Дамаский

Дамаский. О первых Началах

Действительно, единое либо познаваемо и изреченно, либо непозна­ваемо и неизреченно, либо в каком-то отношении таково, а в каком-то — иное, ибо высказаться относительно него можно было бы, пожа­луй, лишь при посредстве отрицаний, для утверждения же оно неизреченно. Далее, в свою очередь, для знания в его простоте оно, пожалуй, будет познаваемым или предполагаемым, а для сложности — всецело непознаваемым; потому-то даже и в отрицании оно непостижимо. И вообще — в каком смысле оно почитается единым, в таком каким-то об­разом и соответствует тому, относительно чего делаются какие-то иные предположения. Ведь оно является вершиной того, что существует по человеческим установлениям; тем не менее прежде всего в нем присутствуют неизреченность, непознаваемость, несопоставимость и непредположимость,— но наряду с проявлениями противоположных качеств; при этом первые лучше вторых: то, что свободно от противоположного и не смешано с ним, всегда предшествует смешанному. В самом деле, лучшее находится в едином или как наличное бытие,— но как будет там одновременно присутствовать и противоположное? — или как со­причастность, и, значит, оно прибывает с другой стороны — от соот­ветствующего первого. Следовательно, прежде единого имеется по­просту и всецело неизреченное, непредположимое, несопоставимое и
никоим способом не мыслимое; к нему-то и устремлен самый путь восхождения рассуждения через наиочевиднейшее, не оставивший в сторо­
не ничего как промежуточного, так и последнего среди всего.

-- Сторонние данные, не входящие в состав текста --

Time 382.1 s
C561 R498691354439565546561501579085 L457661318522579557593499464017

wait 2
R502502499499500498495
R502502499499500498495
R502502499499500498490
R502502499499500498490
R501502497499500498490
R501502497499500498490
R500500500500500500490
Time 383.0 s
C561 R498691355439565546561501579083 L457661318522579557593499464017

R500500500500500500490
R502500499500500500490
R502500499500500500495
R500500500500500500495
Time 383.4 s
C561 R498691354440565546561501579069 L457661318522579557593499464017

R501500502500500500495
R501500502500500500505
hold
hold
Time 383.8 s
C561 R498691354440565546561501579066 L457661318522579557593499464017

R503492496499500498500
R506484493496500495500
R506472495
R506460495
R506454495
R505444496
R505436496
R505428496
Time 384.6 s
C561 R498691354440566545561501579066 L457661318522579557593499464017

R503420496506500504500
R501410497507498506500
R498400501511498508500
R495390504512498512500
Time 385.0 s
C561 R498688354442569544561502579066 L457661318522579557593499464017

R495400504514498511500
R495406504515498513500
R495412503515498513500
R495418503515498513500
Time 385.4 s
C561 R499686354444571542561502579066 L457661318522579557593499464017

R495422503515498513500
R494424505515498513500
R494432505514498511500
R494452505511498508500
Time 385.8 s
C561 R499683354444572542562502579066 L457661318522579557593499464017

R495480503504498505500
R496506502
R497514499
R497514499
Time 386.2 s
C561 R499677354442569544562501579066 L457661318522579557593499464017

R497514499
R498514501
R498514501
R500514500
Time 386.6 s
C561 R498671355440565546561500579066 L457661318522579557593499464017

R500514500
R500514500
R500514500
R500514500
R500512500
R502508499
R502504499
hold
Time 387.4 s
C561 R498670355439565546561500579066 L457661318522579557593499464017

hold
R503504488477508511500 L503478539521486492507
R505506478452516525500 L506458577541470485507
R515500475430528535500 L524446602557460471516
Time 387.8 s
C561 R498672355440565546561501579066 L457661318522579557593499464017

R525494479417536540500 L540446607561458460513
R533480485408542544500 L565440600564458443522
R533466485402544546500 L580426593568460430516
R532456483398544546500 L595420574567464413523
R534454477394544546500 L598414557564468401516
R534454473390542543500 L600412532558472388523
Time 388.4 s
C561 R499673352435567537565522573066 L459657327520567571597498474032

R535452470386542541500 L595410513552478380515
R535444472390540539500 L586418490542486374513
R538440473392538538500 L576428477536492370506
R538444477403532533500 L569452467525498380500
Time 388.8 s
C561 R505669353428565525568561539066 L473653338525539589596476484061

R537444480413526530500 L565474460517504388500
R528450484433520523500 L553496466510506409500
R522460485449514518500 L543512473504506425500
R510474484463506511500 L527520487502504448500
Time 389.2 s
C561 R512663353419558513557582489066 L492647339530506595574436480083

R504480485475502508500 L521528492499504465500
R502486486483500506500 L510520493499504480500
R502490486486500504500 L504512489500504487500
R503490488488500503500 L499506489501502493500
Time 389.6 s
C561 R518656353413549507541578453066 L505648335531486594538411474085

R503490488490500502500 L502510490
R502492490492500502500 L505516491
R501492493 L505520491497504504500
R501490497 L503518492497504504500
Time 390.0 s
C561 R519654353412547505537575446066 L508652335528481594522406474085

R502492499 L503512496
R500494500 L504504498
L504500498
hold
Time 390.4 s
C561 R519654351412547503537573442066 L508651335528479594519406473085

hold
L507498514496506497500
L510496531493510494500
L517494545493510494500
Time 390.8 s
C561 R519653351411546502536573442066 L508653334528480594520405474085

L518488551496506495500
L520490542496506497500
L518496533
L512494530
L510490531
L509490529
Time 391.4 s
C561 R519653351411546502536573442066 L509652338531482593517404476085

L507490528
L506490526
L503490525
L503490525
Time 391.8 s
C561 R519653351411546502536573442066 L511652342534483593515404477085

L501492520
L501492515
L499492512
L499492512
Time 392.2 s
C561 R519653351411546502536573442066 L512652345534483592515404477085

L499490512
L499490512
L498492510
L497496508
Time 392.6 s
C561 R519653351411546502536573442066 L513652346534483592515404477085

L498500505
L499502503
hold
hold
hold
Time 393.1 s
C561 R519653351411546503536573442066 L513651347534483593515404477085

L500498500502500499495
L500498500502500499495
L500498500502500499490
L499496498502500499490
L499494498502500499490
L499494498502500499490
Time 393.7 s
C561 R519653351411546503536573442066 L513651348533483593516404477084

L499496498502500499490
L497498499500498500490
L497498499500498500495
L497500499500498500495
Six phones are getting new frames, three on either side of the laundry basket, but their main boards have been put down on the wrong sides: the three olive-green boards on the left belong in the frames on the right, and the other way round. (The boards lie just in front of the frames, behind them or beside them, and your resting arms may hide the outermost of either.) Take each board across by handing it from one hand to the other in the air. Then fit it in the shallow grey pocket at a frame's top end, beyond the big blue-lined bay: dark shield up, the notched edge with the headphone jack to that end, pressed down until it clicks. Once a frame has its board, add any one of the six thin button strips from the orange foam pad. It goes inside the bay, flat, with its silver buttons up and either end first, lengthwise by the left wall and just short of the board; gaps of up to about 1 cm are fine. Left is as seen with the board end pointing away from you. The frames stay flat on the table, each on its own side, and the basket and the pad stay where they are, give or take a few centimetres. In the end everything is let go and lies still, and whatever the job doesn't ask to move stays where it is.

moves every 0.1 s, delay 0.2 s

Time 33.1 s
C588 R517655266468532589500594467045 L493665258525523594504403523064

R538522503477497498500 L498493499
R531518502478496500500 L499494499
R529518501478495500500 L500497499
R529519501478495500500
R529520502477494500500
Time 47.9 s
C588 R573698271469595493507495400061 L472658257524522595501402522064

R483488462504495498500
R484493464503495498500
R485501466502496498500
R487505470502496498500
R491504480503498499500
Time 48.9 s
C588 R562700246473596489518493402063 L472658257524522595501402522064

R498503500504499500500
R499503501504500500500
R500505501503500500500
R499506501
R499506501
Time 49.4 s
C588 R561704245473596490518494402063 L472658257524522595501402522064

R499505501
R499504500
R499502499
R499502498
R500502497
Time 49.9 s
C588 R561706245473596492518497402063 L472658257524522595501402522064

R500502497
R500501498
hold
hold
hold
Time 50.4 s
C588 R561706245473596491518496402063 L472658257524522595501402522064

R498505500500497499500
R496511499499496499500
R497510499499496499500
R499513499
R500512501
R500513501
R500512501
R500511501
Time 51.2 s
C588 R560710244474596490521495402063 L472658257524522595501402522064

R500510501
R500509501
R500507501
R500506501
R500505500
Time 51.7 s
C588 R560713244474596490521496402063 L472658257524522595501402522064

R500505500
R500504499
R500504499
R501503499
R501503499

Дамаский. Комментарий к "Пармениду" Платона

Если бы кто–нибудь высказал недоумение по вопросу о том, почему ум при посредстве души производит на свет ум, допускающий участие в себе, саму душу и связанное с ней тело ― как бы три вместилища, а божественность порождающего ума [вовсе не] приводит к возникновению трех божественностей ― принадлежащих уму и душе и собственной для тела; кроме того, если бы он удивился тому, почему, когда речь идет о телесной, единая генада предстоит двум или даже трем вместилищам и почему, когда речь идет о душевной, она связана и с умом и с телом, а когда о природной ― с душой и умом; далее, если бы он счел, что в сущности зависящее оказывается тем же самым, что в сверхсущностном то, от чего оно зависит, а, стало быть, если оно тройственно, то тройственно и сверхсущностное,― так вот, если бы кто–нибудь испытывал трудности во всех этих вопросах, то пусть он, во–первых, припомнил бы то, что было мною уже сказано: что соприкосновение с единым является прежде всего делом ума, а душа и тело, так же как и становление вообще, будучи как бы убогой нищетой, стоят в преддверии богатства. Они издале ка и опосредованно вкушают нечто от генады.